In Python, a function is a block of code that only runs when called. You can pass data, known as parameters or arguments, to a function, and a function can return data as a result. To call a function, you must use the function name followed by parentheses () and pass the arguments inside the parentheses separated by commas. If you try to call a function using square brackets [] instead of parentheses, you will raise the error: “TypeError: ‘function’ object is not subscriptable”.

This tutorial will go through the error in detail. We will go through two example scenarios of this error and learn to solve it.

TypeError: ‘function’ object is not subscriptable

What is a TypeError?

A TypeError occurs when you perform an illegal operation for a specific data type.

What Does Subscriptable Mean?

The subscript operator, which is square brackets [], retrieves items from subscriptable objects like lists or tuples. The operator in fact calls the __getitem__ method, for example, a[i] is equivalent to a.__getitem__(i).

All subscriptable objects have a __getitem__ method. Functions do not contain items and do not have a __getitem__ method.
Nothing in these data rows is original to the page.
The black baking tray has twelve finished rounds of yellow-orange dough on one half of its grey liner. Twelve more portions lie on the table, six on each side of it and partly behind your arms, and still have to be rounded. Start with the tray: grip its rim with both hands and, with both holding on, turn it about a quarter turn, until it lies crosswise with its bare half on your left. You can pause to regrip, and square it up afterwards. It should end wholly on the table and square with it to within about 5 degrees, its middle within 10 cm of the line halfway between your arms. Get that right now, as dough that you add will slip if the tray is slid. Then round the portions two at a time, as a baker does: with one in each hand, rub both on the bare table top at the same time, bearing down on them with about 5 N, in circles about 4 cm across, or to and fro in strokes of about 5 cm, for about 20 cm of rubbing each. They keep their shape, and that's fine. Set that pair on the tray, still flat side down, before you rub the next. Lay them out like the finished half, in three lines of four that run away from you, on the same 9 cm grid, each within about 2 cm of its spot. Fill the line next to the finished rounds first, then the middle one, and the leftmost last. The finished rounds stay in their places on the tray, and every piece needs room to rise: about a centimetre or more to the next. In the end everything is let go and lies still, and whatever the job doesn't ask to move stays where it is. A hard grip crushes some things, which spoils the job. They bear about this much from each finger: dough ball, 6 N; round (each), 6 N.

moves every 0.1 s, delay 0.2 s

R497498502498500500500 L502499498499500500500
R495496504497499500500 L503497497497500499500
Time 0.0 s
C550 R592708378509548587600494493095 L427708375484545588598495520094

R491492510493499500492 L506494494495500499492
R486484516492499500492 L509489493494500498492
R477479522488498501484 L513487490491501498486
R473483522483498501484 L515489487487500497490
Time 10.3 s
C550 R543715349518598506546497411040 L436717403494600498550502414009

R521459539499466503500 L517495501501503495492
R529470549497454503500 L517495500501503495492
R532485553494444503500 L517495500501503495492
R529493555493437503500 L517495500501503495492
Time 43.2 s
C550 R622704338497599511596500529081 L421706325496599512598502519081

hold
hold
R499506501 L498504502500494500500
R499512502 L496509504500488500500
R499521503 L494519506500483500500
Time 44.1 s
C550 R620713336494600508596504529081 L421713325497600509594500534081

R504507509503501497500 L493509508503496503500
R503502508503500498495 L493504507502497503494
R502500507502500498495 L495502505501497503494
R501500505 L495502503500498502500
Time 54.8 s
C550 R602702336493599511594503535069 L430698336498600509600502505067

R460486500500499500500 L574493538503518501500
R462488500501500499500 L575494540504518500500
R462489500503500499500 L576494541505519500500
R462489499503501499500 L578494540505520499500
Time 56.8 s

We can verify that functions objects do not have the __getitem__ method by defining a function and passing it to the dir() method:

def add(a, b):
   result = a + b
   return result

print(type(add))

print(dir(add))
<class 'function'>

['__annotations__', '__call__', '__class__', '__closure__', '__code__', '__defaults__', '__delattr__', '__dict__', '__dir__', '__doc__', '__eq__', '__format__', '__ge__', '__get__', '__getattribute__', '__globals__', '__gt__', '__hash__', '__init__', '__init_subclass__', '__kwdefaults__', '__le__', '__lt__', '__module__', '__name__', '__ne__', '__new__', '__qualname__', '__reduce__', '__reduce_ex__', '__repr__', '__setattr__', '__sizeof__', '__str__', '__subclasshook__']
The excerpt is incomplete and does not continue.